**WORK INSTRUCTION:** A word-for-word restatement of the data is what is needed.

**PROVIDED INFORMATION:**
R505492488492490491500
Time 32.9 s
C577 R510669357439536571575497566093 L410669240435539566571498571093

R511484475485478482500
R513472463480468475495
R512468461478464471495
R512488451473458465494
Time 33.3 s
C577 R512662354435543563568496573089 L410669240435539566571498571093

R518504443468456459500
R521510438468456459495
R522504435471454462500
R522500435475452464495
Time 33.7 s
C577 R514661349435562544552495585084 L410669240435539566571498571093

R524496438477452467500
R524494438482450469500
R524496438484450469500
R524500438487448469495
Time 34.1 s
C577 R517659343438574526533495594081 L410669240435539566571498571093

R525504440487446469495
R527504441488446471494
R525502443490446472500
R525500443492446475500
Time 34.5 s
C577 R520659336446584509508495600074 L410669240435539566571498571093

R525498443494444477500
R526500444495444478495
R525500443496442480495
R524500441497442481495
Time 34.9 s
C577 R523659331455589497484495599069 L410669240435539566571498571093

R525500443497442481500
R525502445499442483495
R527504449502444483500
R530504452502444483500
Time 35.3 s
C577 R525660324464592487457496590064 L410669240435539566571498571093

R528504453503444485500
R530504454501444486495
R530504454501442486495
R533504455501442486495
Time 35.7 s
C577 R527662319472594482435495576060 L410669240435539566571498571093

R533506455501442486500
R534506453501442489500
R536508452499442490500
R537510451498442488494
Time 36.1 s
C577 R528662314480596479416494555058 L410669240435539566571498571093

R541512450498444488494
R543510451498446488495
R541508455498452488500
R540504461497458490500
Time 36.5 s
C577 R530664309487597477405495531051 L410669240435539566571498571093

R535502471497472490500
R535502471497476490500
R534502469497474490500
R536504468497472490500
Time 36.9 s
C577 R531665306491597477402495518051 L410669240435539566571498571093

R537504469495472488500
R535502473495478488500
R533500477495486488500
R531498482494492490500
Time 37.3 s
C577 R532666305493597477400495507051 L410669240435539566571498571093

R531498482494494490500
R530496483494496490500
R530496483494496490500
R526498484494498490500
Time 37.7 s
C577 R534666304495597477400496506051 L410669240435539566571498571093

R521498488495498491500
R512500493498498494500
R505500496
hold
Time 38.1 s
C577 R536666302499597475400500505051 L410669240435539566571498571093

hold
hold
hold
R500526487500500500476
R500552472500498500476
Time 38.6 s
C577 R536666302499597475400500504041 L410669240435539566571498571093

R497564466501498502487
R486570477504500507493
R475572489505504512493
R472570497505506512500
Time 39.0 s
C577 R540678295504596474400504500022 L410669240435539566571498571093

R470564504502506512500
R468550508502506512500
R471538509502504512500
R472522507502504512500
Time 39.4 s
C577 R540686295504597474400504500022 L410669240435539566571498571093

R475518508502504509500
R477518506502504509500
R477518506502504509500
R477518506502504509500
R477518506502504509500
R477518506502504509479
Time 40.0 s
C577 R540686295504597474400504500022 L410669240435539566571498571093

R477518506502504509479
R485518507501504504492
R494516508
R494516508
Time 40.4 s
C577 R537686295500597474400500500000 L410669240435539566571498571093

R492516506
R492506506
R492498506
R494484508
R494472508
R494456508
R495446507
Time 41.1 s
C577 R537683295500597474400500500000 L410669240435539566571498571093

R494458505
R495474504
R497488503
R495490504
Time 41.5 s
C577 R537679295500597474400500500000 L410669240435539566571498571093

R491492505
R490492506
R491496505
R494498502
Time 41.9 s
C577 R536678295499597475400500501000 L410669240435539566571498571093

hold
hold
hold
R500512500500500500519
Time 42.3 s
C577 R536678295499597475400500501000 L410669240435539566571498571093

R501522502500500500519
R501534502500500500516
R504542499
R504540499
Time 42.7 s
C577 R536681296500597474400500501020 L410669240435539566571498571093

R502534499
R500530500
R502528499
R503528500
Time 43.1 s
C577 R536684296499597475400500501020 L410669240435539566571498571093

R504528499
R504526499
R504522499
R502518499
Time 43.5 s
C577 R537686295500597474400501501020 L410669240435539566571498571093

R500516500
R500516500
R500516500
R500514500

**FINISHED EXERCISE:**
R505492488492490491500
Time 32.9 s
C577 R510669357439536571575497566093 L410669240435539566571498571093

R511484475485478482500
R513472463480468475495
R512468461478464471495
R512488451473458465494
Time 33.3 s
C577 R512662354435543563568496573089 L410669240435539566571498571093

R518504443468456459500
R521510438468456459495
R522504435471454462500
R522500435475452464495
Time 33.7 s
C577 R514661349435562544552495585084 L410669240435539566571498571093

R524496438477452467500
R524494438482450469500
R524496438484450469500
R524500438487448469495
Time 34.1 s
C577 R517659343438574526533495594081 L410669240435539566571498571093

R525504440487446469495
R527504441488446471494
R525502443490446472500
R525500443492446475500
Time 34.5 s
C577 R520659336446584509508495600074 L410669240435539566571498571093

R525498443494444477500
R526500444495444478495
R525500443496442480495
R524500441497442481495
Time 34.9 s
C577 R523659331455589497484495599069 L410669240435539566571498571093

R525500443497442481500
R525502445499442483495
R527504449502444483500
R530504452502444483500
Time 35.3 s
C577 R525660324464592487457496590064 L410669240435539566571498571093

R528504453503444485500
R530504454501444486495
R530504454501442486495
R533504455501442486495
Time 35.7 s
C577 R527662319472594482435495576060 L410669240435539566571498571093

R533506455501442486500
R534506453501442489500
R536508452499442490500
R537510451498442488494
Time 36.1 s
C577 R528662314480596479416494555058 L410669240435539566571498571093

R541512450498444488494
R543510451498446488495
R541508455498452488500
R540504461497458490500
Time 36.5 s
C577 R530664309487597477405495531051 L410669240435539566571498571093

R535502471497472490500
R535502471497476490500
R534502469497474490500
R536504468497472490500
Time 36.9 s
C577 R531665306491597477402495518051 L410669240435539566571498571093

R537504469495472488500
R535502473495478488500
R533500477495486488500
R531498482494492490500
Time 37.3 s
C577 R532666305493597477400495507051 L410669240435539566571498571093

R531498482494494490500
R530496483494496490500
R530496483494496490500
R526498484494498490500
Time 37.7 s
C577 R534666304495597477400496506051 L410669240435539566571498571093

R521498488495498491500
R512500493498498494500
R505500496
hold
Time 38.1 s
C577 R536666302499597475400500505051 L410669240435539566571498571093

hold
hold
hold
R500526487500500500476
R500552472500498500476
Time 38.6 s
C577 R536666302499597475400500504041 L410669240435539566571498571093

R497564466501498502487
R486570477504500507493
R475572489505504512493
R472570497505506512500
Time 39.0 s
C577 R540678295504596474400504500022 L410669240435539566571498571093

R470564504502506512500
R468550508502506512500
R471538509502504512500
R472522507502504512500
Time 39.4 s
C577 R540686295504597474400504500022 L410669240435539566571498571093

R475518508502504509500
R477518506502504509500
R477518506502504509500
R477518506502504509500
R477518506502504509500
R477518506502504509479
Time 40.0 s
C577 R540686295504597474400504500022 L410669240435539566571498571093

R477518506502504509479
R485518507501504504492
R494516508
R494516508
Time 40.4 s
C577 R537686295500597474400500500000 L410669240435539566571498571093

R492516506
R492506506
R492498506
R494484508
R494472508
R494456508
R495446507
Time 41.1 s
C577 R537683295500597474400500500000 L410669240435539566571498571093

R494458505
R495474504
R497488503
R495490504
Time 41.5 s
C577 R537679295500597474400500500000 L410669240435539566571498571093

R491492505
R490492506
R491496505
R494498502
Time 41.9 s
C577 R536678295499597475400500501000 L410669240435539566571498571093

hold
hold
hold
R500512500500500500519
Time 42.3 s
C577 R536678295499597475400500501000 L410669240435539566571498571093

R501522502500500500519
R501534502500500500516
R504542499
R504540499
Time 42.7 s
C577 R536681296500597474400500501020 L410669240435539566571498571093

R502534499
R500530500
R502528499
R503528500
Time 43.1 s
C577 R536684296499597475400500501020 L410669240435539566571498571093

R504528499
R504526499
R504522499
R502518499
Time 43.5 s
C577 R537686295500597474400501501020 L410669240435539566571498571093

R500516500
R500516500
R500516500
R500514500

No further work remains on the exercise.